Cocoons to green energy

July 15, 2014 05:49 pm | Updated 05:49 pm IST

Indian scientists have found that the humble silk cocoon may hold the key to the world’s clean and green energy puzzle.

Indian scientists have found that the humble silk cocoon may hold the key to the world’s clean and green energy puzzle.

Centuries ago trade in Chinese silk spawned the mighty transcontinental network of passages dubbed the Silk Route. Now, Indian scientists have found that the humble silk cocoon, the source of exquisite Tussar silks, may hold the key to the world’s clean and green energy puzzle.

Experts at the Indian Institute of Technology-Kanpur (IIT-K) have fabricated simple devices from silk cocoon membranes (SCM) which, in the presence of water vapour, can generate enough electricity to run low-power electronic systems. In addition, they observed the electricity produced increases with the temperature.

For their experiments, the team at IIT-K’s Department of Biological Sciences and Bioengineering (BSBE) and Center for Environmental Sciences and Engineering, used cocoons of Bombyx morii (silkworm of the mulberry tree) and antheraea mylitta (the non-mulberry species, the source of Tussar silk).

“The devices comprised pieces of SCM, cut into pieces of regular sizes, sandwiched between electrodes. The project’s goal was to generate electricity cheaply and in a sustainable, eco—friendly way. The water vapour content (humidity) was never less than 80-90 per cent.

“When the temperature was made to go up (around 80 degrees centigrade), the current also went up,” Mainak Das, leader of the study and assistant professor, BSBE, told IANS over the phone from Kanpur.

For example, around three Bombyx cocoon pieces can light up one red LED of 1.6 volts.

“The LED is powered by extracting the electrical energy from cocoon. In the device, the cocoon has been treated as the circuit component. Interestingly, in the absence of humidity, the cocoon failed to produce electricity,” Das explained.

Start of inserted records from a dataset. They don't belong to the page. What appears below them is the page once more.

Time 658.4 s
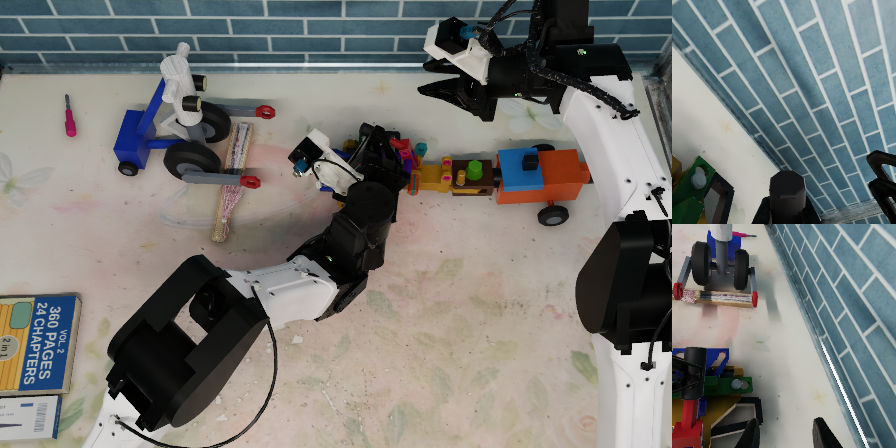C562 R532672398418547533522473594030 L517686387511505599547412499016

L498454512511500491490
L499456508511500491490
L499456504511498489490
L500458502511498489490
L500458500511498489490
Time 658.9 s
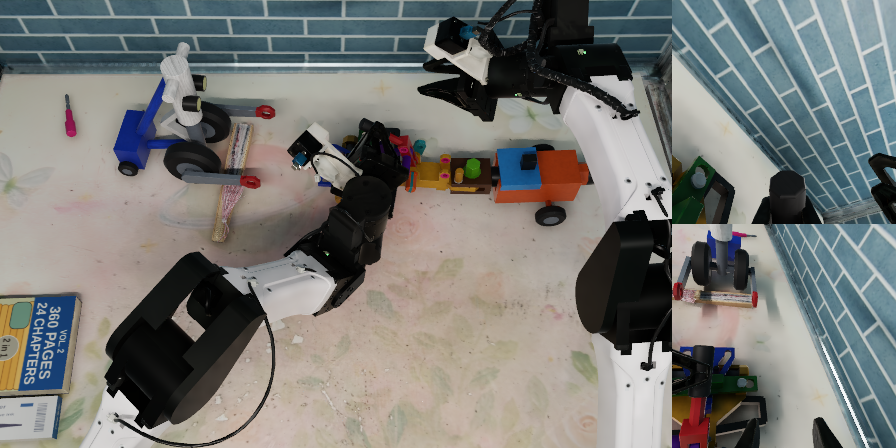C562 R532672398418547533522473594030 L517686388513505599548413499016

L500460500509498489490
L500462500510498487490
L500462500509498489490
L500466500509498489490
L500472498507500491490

Another crucial discovery of the project, by team member and corresponding author of the study Brindan Tulachan, who hails from Nepal, is that the innovative bio-hybrid device not only triggers energy production but also acts as some sort of a battery or capacitator.

“Think of rural areas where there is no electricity for hours on end. What if such batteries could supply power for a couple of hours?” Das asked.

These discoveries shed light on the thermo-electrical properties of silk, which is essentially natural protein fibre (mainly made up of fibroin), and opens up new avenues for harnessing natural products for green energy.

What this means is that silk or the protein, produced by thousands of other species of insects and silkworms, can be explored for such attributes and production of these bio-materials scaled up through different bio-technological interventions that are in use today, Das said.

“Just like Bombyx or Antheraea silk cocoons, other silk may have similar properties which need to be explored,” he reckoned.

Moreover, it’s not just the prospect of new green energy technologies. The process can be tapped to tackle waste heat management, especially the heat (humidified waste heat) given out by thermal and nuclear power plants.